Kouji Harada*, Norio Shiratori

*Corresponding author for this work

    Research output: Contribution to journalArticlepeer-review

    1 Citation (Scopus)


    Our previous study proposed an immune network model with evolving dynamics for antigen-specificity of a lymphocyte receptor, and obtained the following results: 1) the model revealed threshold dynamics to determine an immunological self/non-self boundary, and furthermore 2) the application of the threshold dynamics enabled an immune memory function. However, as the model equations were high- dimensional and nonlinear, the study could not explicate a mechanism for these immunological phenomena by analyzing the model equations.
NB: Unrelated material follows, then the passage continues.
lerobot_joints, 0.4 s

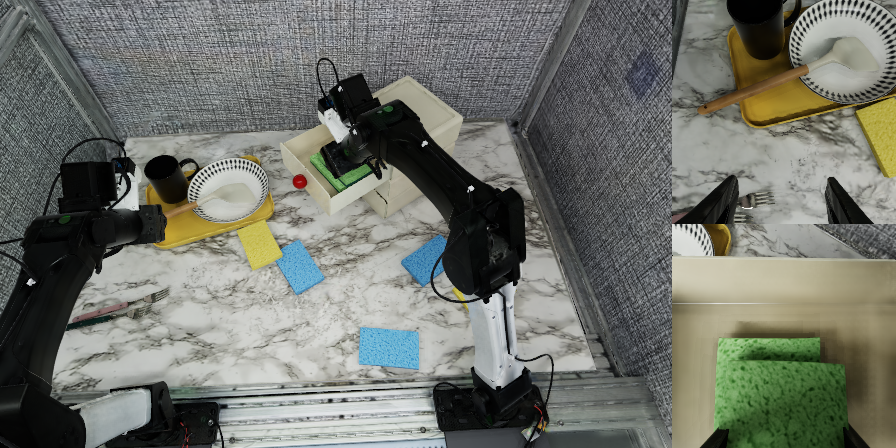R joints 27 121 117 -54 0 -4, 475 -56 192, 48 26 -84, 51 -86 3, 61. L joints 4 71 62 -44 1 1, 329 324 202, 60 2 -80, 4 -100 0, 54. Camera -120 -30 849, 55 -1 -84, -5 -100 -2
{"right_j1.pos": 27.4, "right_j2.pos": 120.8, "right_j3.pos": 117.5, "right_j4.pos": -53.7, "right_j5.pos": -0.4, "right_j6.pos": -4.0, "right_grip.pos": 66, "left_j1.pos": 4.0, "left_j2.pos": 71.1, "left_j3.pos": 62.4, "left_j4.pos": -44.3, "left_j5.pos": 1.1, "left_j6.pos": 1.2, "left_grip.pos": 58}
This study proposes a "minimal and analyzable" model that enables the reproduction of these two immunological phenomena. From analyses of isoclines of the model equations, 1) the threshold dynamics stems from the so-called excitable dynamics that are well-known in the firing dynamics of the neuron, and 2) the immune memory is realized not as a stable dynamical attractor, but as a long-lasting transient. This result indicates the possibility of a new type of immune memory different from the known dynamic attractor immune memory.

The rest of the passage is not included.